What you can do is add a breakpoint before L477:

        try:
            import pdb; pdb.set_trace()  # <-- add this line
            vmhash = getattr(api_node, 'qemu').create(**mutable_config)
        except ResourceException:
            log.exception(

Then you can try running the code above manually, whilst leaving out one or more arguments.

E.g.

(pdb) mydict = {'smbios1': 'uuid=9bdc528d-3a9a-424c-8cb7-5944832d741e', 'tags': 'prod', 'ostype': 'l26', 'boot': 'cd', 'sockets': 1, 'numa': 0, 'name': 'kvm09-xxx--CREATING', 'bootdisk': 'scsi0', 'net0': 'virtio=12:05:48:BF:7E:91,bridge=vmbr1,firewall=1', 'onboot': 1, 'meta': 'creation-qemu=6.1.0,ctime=1643742755', 'cores': 1, 'memory': 2048, 'agent': '1', 'vmid': 128}
(pdb) tmpdict = mydict.copy()
(pdb) del tmpdict['tags']
(pdb) api.nodes("px03/qemu").create(**tmpdict)

If that works, then the new proxmox doesn't handle the tags parameter.

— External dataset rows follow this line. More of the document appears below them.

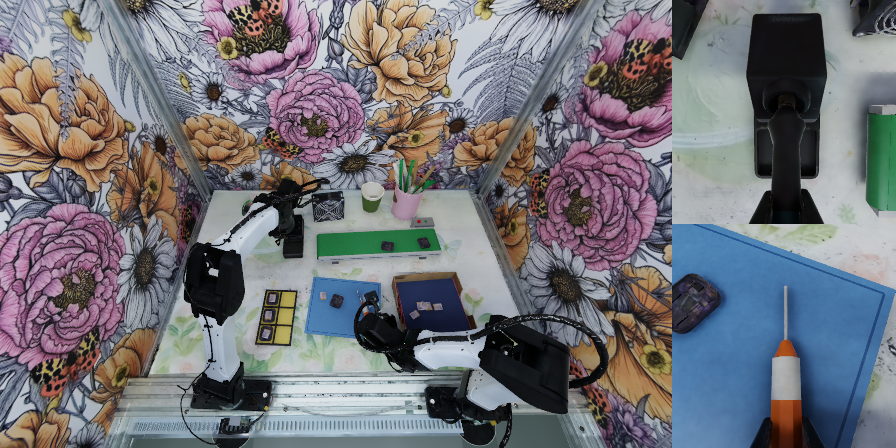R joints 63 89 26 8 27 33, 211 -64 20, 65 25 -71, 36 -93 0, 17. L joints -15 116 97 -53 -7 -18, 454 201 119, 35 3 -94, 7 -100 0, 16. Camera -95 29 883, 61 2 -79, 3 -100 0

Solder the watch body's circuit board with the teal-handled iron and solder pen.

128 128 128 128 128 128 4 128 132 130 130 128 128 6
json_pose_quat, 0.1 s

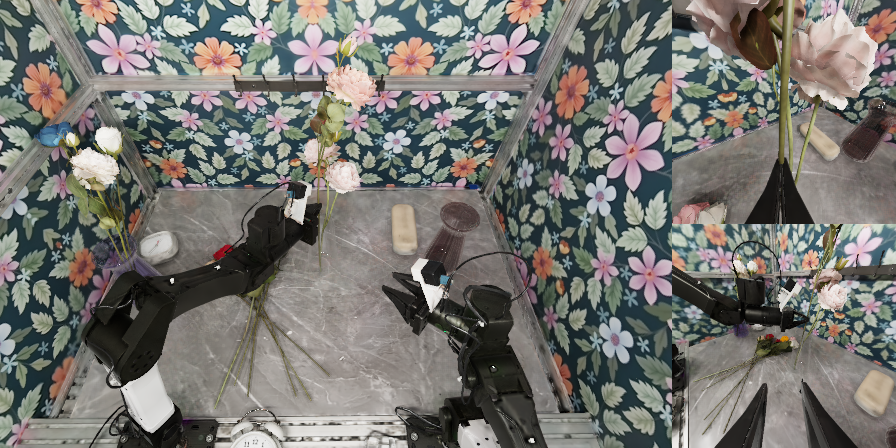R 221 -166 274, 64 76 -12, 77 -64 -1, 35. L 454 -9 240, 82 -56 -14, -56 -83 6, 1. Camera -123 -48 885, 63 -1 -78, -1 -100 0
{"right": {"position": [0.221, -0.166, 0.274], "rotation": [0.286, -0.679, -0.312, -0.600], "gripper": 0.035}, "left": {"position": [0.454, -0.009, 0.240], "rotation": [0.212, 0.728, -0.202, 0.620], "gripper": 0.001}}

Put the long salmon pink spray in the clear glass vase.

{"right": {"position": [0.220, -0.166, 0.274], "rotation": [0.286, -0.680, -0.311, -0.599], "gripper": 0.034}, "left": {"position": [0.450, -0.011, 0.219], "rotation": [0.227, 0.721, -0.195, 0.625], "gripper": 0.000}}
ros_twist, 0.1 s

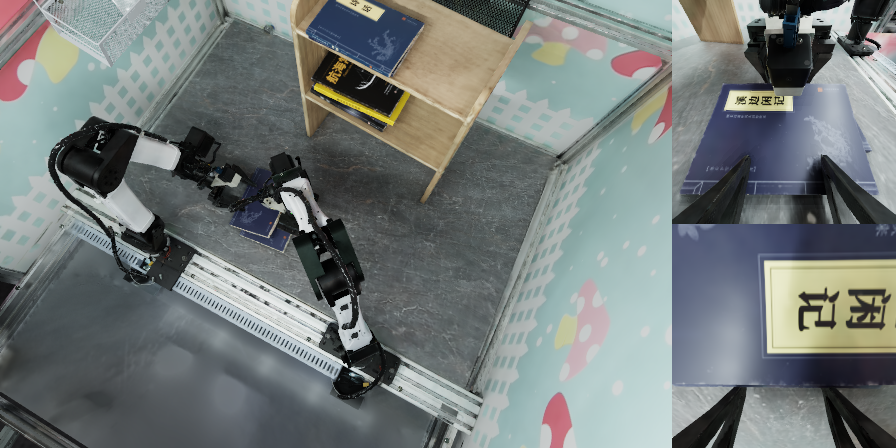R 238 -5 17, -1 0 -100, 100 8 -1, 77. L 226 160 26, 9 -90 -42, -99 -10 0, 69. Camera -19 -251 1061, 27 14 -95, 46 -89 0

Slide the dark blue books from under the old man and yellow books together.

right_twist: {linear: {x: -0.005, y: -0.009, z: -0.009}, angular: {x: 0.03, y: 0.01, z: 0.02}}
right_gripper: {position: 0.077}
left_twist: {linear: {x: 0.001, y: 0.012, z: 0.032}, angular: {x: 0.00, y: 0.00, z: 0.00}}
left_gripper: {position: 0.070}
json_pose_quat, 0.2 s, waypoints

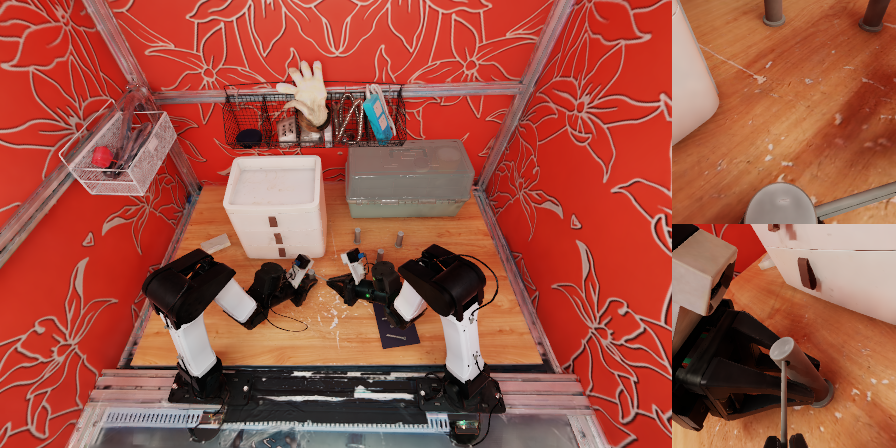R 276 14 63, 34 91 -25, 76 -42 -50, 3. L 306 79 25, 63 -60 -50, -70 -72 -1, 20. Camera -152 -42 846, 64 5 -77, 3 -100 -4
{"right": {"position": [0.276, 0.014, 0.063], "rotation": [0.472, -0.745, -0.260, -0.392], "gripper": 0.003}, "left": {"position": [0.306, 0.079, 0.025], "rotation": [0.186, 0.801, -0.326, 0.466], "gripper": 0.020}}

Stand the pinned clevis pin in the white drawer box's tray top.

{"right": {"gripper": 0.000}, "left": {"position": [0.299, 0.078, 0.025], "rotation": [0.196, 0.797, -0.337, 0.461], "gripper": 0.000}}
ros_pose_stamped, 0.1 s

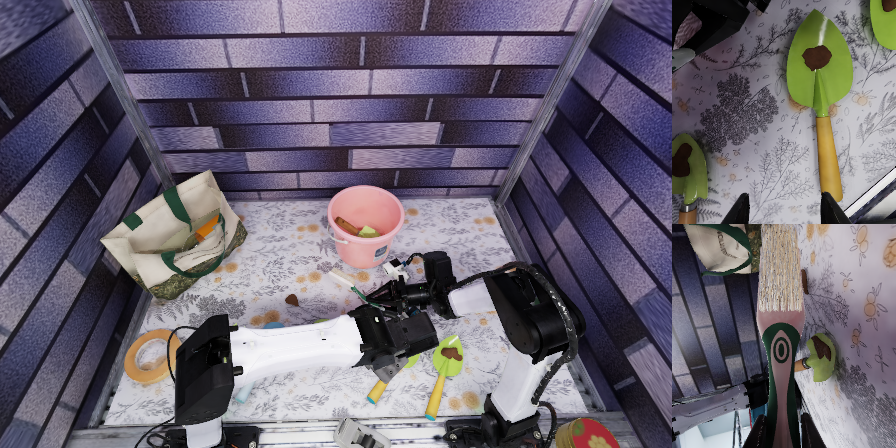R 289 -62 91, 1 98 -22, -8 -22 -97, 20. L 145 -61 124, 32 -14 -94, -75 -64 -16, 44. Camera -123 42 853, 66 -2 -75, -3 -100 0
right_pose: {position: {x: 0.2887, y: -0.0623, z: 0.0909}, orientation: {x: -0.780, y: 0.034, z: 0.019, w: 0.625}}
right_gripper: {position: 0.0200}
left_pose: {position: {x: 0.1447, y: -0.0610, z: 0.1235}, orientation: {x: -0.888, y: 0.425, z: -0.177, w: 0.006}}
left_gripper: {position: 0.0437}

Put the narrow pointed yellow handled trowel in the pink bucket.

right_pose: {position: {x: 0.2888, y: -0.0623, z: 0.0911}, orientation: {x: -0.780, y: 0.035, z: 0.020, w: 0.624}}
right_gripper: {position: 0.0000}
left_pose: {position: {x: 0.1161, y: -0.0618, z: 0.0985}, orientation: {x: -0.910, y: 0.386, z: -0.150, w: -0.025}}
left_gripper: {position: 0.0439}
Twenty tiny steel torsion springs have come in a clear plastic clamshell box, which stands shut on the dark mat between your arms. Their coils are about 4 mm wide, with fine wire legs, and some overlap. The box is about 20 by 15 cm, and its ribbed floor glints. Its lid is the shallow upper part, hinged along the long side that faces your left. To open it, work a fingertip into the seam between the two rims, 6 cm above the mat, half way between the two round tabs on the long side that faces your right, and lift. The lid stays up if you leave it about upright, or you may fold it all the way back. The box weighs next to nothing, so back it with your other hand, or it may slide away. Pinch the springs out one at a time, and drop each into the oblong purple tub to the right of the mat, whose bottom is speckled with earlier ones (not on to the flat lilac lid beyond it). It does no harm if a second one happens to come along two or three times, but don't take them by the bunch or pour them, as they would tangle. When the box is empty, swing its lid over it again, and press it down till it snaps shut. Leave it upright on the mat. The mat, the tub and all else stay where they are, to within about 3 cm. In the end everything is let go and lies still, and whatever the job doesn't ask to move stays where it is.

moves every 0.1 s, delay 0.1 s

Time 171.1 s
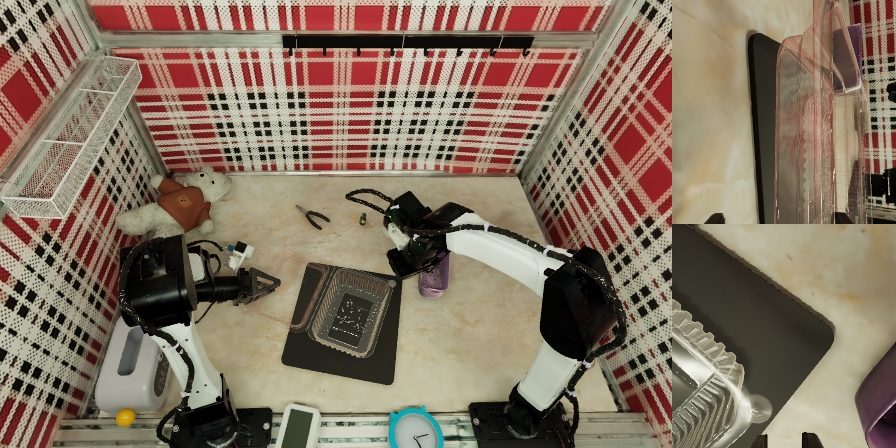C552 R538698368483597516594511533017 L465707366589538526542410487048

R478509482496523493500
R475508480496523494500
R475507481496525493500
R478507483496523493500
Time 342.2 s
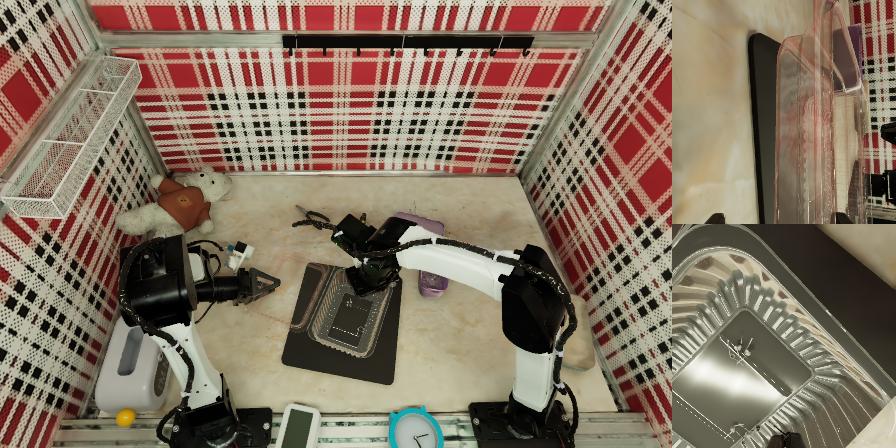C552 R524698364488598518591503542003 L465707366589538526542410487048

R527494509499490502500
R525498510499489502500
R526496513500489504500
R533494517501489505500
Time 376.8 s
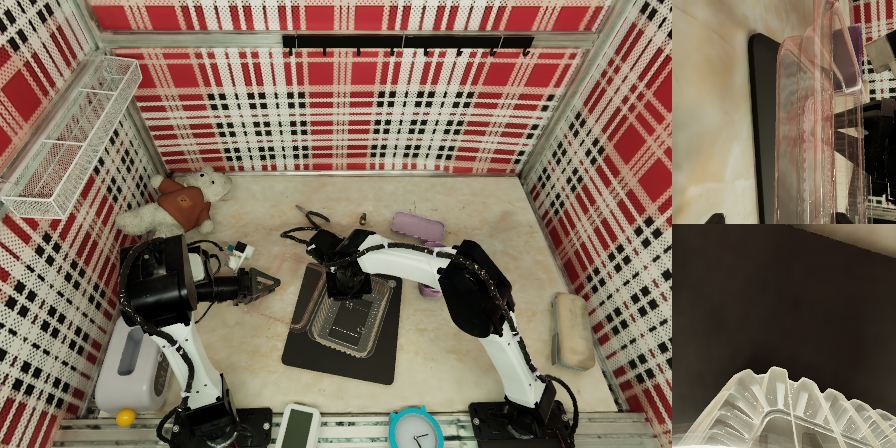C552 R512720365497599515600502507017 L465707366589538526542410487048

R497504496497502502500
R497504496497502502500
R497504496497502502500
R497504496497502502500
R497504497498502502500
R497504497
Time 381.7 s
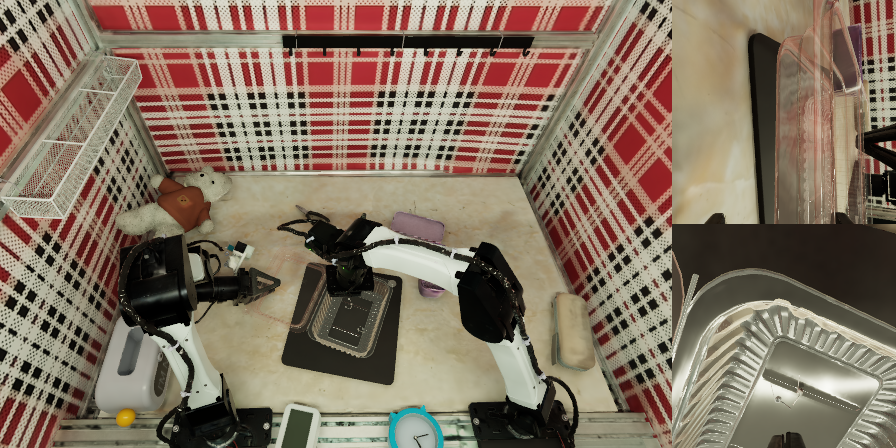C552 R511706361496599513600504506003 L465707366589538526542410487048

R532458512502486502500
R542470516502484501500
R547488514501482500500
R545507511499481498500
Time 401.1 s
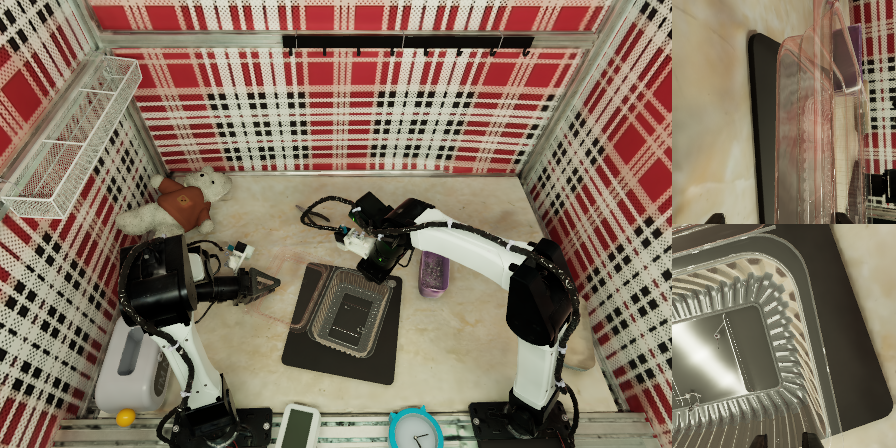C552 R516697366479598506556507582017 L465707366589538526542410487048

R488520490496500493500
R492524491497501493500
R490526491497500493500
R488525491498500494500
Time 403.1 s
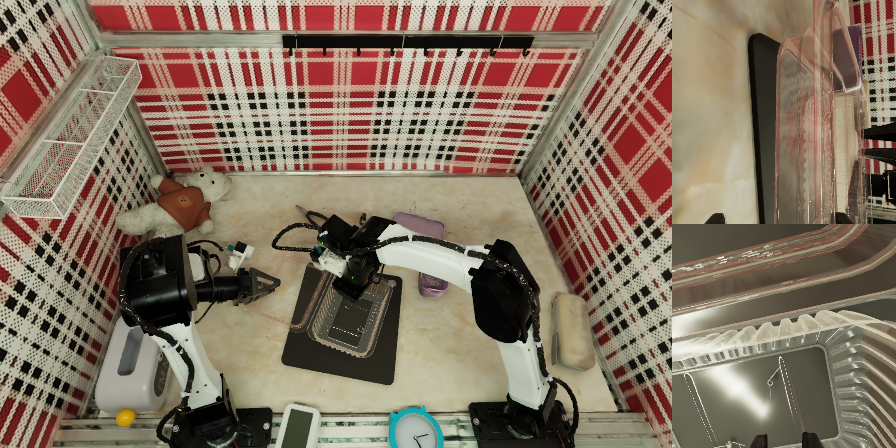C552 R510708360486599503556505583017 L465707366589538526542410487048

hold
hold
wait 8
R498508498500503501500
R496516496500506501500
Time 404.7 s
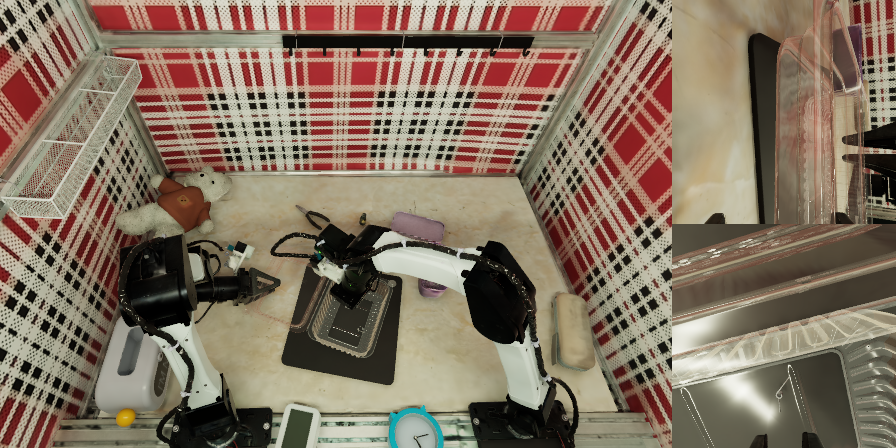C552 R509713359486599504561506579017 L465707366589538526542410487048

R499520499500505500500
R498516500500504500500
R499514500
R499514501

wdoekes commented 2 years ago

Also, you'll likely want one of these fixes, so you get useful info from the proxmox 400 error:

https://github.com/ossobv/proxmove#debugging https://github.com/proxmoxer/proxmoxer/commit/6c980a9f9c364f4f317924f0425f87ba16fbeb6f https://github.com/swayf/proxmoxer/pull/83/files https://github.com/swayf/proxmoxer/pull/55/commits/065ec5963189da3a7cf5e7c93f154033a1ba9fff

megabert commented 2 years ago

Thanks for the support. The patch for the issues you hinted for additional debug info is already applied to my proxmoxer Version.

I created a new test-VM.

The issue is caused by the "meta" key:

(Pdb) mydict = {'ostype': 'l26', 'smbios1': 'uuid=5142e2cd-6f73-4ddc-abce-eb75805c3cbb', 'boot': 'cd', 'net0': 'virtio=CA:50:BA:45:1E:88,bridge=vmbr0,firewall=1', 'name': 'testvm--CREATING', 'numa': 0, 'scsihw': 'virtio-scsi-pci', 'sockets': 1, 'cores': 1, 'meta': 'creation-qemu=6.1.0,ctime=1643811510', 'memory': 2048, 'vmid': 128}
(Pdb) tmpdict = mydict.copy()
(Pdb) self.api.nodes("px03/qemu").create(**tmpdict)
*** proxmoxer.core.ResourceException: 400 Bad Request: Parameter verification failed.
(Pdb) del tmpdict['meta']
(Pdb) self.api.nodes("px03/qemu").create(**tmpdict)
'UPID:px03:000B75E2:097D2D73:61FA9776:qmcreate:128:adminrobot@pve:'

A "meta" - Key is not listed in Proxmox PVE API Viewer:

https://pve.proxmox.com/pve-docs/api-viewer/index.html#/nodes/{node}/qemu

This may serve as a first workaround:

+++ proxmove    2022-02-02 15:53:26.243581105 +0100
@@ -466,6 +466,7 @@
         # Guess new VMID, set id and name.
         vmid = self.get_free_vmid()
         mutable_config['vmid'] = vmid
+        del mutable_config['meta']
         mutable_config['name'] = name_with_suffix
         assert 'hostname' not in mutable_config, mutable_config  # lxc??
wdoekes commented 2 years ago

Nice going. This commit should fix it for you.